The United States Conference of Catholic Bishops (USCCB) is the episcopal conference of the Catholic Church in the United States. Founded in 2001 after the merger of the National Conference of Catholic Bishops (NCCB) and United States Catholic Conference (USCC), the USCCB is a registered corporation based in Washington, D.C.

As with all bishops' conferences, certain decisions and acts of the USCCB must receive the recognitio, or approval, of the Roman dicasteries, which are subject to the immediate and absolute authority of the Pope.

As of November 2025, the USCCB president is Archbishop Paul Coakley of the Archdiocese of Oklahoma City. The vice president is Bishop Daniel E. Flores of the Diocese of Brownsville.

== Structure ==
The USCCB is composed of all active and retired members of the Catholic hierarchy in the United States and the territory of the U.S. Virgin Islands. This includes archbishops, bishops, coadjutors, auxiliary bishops and the ordinary of the Personal Ordinariate of the Chair of Saint Peter. The other American territories and commonwealths are not part of the USCCB.

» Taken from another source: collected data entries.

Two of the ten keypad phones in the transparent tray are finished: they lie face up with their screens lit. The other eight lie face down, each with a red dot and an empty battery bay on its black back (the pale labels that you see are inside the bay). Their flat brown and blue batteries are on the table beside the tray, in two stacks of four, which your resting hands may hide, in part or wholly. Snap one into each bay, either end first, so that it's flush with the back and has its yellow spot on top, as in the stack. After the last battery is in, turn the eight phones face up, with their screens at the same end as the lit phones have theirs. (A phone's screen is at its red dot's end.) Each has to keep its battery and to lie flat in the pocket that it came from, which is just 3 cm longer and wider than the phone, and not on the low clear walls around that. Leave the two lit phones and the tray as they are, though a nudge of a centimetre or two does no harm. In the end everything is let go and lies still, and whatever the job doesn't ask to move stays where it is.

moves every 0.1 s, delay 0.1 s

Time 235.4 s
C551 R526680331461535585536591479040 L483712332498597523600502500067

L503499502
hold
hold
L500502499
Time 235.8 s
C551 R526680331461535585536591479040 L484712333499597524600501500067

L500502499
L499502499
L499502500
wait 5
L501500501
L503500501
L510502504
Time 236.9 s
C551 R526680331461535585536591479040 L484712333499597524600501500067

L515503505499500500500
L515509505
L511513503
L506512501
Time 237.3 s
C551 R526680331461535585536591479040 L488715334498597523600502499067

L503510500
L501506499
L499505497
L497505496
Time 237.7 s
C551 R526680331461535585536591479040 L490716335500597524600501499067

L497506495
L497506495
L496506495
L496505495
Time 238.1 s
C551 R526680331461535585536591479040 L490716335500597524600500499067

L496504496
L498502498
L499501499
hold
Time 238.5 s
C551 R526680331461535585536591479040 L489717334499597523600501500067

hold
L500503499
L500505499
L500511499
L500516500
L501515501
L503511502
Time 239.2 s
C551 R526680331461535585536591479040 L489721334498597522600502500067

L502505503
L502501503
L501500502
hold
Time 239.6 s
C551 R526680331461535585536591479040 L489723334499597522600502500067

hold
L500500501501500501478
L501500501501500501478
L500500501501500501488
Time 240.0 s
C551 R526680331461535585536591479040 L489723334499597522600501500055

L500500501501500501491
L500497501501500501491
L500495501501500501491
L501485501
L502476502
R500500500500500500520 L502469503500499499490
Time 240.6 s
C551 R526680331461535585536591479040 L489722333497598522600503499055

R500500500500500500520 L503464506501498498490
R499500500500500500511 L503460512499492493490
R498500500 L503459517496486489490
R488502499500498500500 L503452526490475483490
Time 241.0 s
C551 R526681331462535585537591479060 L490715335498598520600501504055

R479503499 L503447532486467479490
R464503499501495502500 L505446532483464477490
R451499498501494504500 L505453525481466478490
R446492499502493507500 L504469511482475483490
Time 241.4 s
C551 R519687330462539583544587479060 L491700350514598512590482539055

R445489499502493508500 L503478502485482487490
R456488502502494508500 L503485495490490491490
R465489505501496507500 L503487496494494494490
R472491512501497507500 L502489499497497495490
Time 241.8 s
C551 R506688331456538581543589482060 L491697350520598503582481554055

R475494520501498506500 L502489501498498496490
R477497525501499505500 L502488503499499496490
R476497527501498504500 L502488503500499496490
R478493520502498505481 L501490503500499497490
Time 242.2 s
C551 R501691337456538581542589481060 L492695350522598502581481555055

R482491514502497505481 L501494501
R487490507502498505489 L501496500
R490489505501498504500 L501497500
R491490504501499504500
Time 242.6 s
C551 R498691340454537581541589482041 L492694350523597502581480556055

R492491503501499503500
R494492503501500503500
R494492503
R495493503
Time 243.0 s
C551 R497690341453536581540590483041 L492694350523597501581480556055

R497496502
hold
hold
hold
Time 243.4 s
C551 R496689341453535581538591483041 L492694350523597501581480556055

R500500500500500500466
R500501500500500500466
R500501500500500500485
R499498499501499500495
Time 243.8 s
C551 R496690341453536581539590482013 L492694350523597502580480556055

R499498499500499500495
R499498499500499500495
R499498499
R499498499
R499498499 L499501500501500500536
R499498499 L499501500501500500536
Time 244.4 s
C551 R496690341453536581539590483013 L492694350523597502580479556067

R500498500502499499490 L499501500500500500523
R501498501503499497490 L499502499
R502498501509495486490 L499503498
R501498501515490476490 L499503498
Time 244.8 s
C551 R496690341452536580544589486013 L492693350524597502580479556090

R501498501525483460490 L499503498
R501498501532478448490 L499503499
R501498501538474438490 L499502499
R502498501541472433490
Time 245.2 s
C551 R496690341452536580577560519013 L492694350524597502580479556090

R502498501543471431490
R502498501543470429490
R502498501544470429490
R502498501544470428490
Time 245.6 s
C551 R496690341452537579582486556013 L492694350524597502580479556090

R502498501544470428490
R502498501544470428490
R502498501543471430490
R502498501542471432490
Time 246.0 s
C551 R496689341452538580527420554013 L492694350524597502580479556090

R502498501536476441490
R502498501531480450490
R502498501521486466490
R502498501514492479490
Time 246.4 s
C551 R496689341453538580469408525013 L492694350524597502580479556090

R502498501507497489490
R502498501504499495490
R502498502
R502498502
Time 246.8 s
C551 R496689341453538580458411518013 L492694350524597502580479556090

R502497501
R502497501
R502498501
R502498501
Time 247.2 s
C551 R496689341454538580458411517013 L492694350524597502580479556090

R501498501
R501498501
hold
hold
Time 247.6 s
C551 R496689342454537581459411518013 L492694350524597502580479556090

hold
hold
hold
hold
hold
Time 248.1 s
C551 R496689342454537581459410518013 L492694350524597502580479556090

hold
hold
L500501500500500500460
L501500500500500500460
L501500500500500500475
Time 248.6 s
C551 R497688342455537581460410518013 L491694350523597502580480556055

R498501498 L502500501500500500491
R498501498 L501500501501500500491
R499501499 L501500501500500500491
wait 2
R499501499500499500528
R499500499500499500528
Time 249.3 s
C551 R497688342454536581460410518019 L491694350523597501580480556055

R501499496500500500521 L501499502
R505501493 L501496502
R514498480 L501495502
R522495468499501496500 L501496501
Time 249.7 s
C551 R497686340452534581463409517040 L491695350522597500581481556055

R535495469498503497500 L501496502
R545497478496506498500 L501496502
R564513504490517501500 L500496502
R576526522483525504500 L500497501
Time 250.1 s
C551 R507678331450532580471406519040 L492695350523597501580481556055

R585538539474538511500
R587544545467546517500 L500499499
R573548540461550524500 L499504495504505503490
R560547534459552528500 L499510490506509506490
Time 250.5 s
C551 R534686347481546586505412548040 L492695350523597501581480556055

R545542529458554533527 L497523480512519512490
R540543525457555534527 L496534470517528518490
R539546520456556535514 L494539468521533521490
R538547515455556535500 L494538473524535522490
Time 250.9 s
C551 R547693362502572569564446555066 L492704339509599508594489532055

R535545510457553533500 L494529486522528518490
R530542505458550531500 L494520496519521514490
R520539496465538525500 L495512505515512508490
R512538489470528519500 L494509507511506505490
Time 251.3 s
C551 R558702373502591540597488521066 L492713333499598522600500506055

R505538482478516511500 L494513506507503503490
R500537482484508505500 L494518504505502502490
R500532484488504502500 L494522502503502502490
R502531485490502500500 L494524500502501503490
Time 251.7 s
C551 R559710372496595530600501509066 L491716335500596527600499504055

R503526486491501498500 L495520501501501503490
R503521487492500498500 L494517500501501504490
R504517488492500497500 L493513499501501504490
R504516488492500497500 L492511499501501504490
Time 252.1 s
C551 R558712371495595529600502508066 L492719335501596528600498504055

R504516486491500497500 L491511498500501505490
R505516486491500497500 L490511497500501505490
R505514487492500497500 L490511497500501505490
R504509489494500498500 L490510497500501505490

The president is the chief executive officer of the USCCB and is in charge of the Administrative Committee. He also presides at the plenary sessions of the bishops. The vice president is the second highest official and is assigned certain duties by the president. The treasurer manages the USCCB finances and the secretary keeps the minutes of the plenary sessions. These officials are all bishops serving three-year terms in office.

The USCCB normally holds two general assemblies per years. The assemblies are open to all bishops along with organizations and individuals who work with the USCCB. Voting on proposals are limited to active bishops of the Latin and Eastern Rite churches; emeritus bishops (retired bishops) do not have a vote. Proposals are passed either on majority votes or two-thirds votes.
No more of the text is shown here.